Ninety eight per cent (98%) of managers employed directly by the government in Ontario’s public service received bonuses in 2011 costing the treasury $35.6 million. Many more are employed in the broader public sector. Horwath says New Democrats plan to introduce a Bill to put a freeze on bonuses during the current restraint period.

Bad move.

This just reinforces the larger message that we're in a "restraint period" and that the way out of it is to freeze people's incomes. If you're concerned about some of those managers becoming wealthy at taxpayers' expense, raise their marginal income tax rates. But the senior executives who are making the real money aren't in the public service.
We know there's lots of money out there.

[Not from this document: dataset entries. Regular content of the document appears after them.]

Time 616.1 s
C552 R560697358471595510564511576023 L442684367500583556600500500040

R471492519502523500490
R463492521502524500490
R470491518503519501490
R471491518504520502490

But the economy has been rigged to funnel most of it in one direction -- towards the top -- and it's being moved offshore and hoarded. The way to get the economy working for the majority of us again isn't to keep stifling the flow of the cash that's left in the system. It's to get those huge stockpiles of cash that the wealthy and the large corporations are sitting on redistributed. Yes, I said redistributed.
But all Horwath's little exercise in populism here does is reinforce the narrative that we all have to tighten our belts. If she wanted to examine the bonus system and see if performance-based compensation was actually having the desired effect, that would be one thing. But when she talks about an across-the-board freeze during these "tough times" she's just echoing what McGuinty and Broten want to do to teachers. If her proposed legislation goes through and the freeze is put in place, what argument does she have left when the Liberals come back for teachers or other public servants? Or to make other cuts that will really hurt? Because at that point she's accepted the idea that we need to keep hacking and slashing.
She's buying into the austerity regime and it's not helping.